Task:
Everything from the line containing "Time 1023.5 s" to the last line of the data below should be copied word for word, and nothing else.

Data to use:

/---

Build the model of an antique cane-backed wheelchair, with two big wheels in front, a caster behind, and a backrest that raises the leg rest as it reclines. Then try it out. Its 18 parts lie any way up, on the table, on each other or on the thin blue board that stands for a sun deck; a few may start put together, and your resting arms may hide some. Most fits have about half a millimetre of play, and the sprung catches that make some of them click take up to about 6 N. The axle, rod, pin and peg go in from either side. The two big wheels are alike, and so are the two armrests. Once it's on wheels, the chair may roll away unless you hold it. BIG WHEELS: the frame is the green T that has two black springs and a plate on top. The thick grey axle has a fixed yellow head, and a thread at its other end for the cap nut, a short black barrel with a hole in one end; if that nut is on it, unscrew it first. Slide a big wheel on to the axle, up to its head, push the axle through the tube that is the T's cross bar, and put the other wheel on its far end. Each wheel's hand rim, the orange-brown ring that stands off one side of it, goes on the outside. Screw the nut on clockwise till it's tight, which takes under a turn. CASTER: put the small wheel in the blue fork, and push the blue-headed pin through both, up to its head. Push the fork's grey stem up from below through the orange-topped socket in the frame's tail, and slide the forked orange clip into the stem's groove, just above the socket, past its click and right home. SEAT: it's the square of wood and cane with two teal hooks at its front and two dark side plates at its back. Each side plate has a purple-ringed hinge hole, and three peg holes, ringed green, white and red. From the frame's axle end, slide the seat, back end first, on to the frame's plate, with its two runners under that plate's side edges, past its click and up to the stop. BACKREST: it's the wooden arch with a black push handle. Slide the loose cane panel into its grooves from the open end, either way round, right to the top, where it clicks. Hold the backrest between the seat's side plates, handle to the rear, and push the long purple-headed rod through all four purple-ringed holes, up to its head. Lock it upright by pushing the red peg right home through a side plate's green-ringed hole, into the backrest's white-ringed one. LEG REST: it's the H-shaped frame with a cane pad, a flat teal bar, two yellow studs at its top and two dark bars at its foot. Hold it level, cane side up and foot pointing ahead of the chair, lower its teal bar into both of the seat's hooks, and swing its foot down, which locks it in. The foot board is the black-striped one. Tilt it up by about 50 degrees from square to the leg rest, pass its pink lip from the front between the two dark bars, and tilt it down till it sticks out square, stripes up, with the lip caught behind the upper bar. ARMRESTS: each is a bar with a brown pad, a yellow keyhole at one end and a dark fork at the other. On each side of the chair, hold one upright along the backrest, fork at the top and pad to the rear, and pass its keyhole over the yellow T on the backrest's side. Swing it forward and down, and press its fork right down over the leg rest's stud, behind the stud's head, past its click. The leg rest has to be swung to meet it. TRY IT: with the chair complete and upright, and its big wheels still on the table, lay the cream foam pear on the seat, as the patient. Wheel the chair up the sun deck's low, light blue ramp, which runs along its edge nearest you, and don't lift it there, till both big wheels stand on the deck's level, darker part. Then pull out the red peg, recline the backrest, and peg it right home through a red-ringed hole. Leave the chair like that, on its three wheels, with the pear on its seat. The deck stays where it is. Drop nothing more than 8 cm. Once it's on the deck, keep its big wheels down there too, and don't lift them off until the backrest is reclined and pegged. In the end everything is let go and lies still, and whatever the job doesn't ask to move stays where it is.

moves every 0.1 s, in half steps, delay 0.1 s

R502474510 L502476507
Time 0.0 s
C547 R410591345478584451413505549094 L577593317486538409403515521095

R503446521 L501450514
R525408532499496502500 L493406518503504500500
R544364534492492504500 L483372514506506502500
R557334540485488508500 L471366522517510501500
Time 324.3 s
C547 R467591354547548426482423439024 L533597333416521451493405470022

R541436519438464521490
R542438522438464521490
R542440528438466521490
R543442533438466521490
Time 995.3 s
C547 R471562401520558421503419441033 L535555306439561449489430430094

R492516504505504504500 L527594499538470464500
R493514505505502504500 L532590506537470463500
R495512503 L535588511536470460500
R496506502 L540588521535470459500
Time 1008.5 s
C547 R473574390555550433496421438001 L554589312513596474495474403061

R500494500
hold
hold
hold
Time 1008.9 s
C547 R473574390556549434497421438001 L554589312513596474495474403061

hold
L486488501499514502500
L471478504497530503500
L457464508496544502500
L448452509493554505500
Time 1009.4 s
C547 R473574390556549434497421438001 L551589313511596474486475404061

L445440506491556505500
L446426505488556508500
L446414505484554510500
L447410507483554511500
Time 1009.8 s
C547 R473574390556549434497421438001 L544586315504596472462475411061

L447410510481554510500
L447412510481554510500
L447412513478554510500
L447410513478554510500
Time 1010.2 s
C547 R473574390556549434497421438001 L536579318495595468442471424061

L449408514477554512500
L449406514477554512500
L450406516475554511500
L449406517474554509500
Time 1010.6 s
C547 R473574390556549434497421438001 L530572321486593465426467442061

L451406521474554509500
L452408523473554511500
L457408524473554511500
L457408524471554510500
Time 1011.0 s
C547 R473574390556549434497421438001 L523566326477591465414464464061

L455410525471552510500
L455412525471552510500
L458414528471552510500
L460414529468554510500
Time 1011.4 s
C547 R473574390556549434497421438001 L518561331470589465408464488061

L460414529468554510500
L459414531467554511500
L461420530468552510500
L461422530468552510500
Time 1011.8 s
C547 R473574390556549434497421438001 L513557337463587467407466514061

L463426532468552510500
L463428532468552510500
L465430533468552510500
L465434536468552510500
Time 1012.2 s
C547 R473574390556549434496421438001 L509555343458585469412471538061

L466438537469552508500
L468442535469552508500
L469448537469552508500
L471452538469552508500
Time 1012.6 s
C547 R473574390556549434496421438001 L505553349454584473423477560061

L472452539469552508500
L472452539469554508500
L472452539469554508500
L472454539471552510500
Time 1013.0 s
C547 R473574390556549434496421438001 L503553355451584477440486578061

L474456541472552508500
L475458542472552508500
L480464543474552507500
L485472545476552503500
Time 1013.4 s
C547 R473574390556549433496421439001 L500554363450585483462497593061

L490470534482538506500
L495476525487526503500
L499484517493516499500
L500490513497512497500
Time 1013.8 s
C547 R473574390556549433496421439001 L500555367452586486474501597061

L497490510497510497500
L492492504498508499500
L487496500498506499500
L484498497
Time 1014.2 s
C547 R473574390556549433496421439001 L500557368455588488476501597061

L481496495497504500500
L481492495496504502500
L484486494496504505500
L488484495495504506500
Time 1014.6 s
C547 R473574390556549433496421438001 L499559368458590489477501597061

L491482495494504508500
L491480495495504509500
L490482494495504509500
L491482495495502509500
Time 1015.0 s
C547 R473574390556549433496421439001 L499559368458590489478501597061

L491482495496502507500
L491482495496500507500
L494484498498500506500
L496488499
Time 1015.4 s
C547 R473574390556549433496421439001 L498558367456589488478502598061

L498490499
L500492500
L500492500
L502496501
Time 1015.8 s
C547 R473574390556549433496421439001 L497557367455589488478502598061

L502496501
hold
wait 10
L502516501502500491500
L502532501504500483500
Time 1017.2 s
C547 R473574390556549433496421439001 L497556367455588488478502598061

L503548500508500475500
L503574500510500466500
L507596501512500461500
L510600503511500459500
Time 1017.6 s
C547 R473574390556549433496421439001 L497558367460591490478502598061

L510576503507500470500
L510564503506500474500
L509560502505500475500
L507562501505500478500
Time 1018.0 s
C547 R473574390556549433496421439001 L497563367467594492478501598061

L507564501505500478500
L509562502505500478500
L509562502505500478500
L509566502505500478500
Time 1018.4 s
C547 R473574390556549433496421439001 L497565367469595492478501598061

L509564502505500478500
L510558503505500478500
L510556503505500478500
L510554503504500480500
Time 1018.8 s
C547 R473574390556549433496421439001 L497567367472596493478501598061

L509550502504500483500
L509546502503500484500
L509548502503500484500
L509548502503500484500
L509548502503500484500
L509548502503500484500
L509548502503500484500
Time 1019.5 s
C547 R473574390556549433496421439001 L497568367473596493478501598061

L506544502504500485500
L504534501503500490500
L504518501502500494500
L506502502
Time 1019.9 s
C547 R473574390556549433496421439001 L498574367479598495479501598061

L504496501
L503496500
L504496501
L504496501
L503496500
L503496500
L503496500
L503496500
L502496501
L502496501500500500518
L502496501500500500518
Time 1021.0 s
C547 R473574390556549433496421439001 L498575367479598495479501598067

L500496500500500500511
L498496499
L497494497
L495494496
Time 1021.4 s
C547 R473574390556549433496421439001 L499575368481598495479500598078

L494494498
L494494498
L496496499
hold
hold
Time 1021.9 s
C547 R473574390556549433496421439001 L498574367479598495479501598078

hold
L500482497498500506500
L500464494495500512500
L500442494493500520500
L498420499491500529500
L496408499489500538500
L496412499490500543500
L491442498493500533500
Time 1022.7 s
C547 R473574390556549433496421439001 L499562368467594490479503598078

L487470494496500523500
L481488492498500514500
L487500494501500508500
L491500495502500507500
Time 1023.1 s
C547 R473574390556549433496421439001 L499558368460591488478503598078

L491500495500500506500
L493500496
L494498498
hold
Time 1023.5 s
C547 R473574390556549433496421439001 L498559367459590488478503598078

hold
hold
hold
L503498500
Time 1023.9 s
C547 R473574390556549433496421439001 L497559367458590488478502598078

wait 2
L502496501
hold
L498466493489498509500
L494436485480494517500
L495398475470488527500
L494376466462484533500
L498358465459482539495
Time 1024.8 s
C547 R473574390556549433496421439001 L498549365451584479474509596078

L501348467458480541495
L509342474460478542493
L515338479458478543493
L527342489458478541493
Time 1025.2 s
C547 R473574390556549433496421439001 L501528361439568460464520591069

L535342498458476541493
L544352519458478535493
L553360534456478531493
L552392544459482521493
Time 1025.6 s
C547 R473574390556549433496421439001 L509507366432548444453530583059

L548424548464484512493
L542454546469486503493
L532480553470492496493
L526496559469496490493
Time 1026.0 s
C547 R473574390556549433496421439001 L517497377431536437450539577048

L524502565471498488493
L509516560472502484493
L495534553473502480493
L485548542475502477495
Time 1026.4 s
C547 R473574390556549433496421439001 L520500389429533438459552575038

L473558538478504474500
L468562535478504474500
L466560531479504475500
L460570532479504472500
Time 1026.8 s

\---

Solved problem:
Time 1023.5 s
C547 R473574390556549433496421439001 L498559367459590488478503598078

hold
hold
hold
L503498500
Time 1023.9 s
C547 R473574390556549433496421439001 L497559367458590488478502598078

wait 2
L502496501
hold
L498466493489498509500
L494436485480494517500
L495398475470488527500
L494376466462484533500
L498358465459482539495
Time 1024.8 s
C547 R473574390556549433496421439001 L498549365451584479474509596078

L501348467458480541495
L509342474460478542493
L515338479458478543493
L527342489458478541493
Time 1025.2 s
C547 R473574390556549433496421439001 L501528361439568460464520591069

L535342498458476541493
L544352519458478535493
L553360534456478531493
L552392544459482521493
Time 1025.6 s
C547 R473574390556549433496421439001 L509507366432548444453530583059

L548424548464484512493
L542454546469486503493
L532480553470492496493
L526496559469496490493
Time 1026.0 s
C547 R473574390556549433496421439001 L517497377431536437450539577048

L524502565471498488493
L509516560472502484493
L495534553473502480493
L485548542475502477495
Time 1026.4 s
C547 R473574390556549433496421439001 L520500389429533438459552575038

L473558538478504474500
L468562535478504474500
L466560531479504475500
L460570532479504472500
Time 1026.8 s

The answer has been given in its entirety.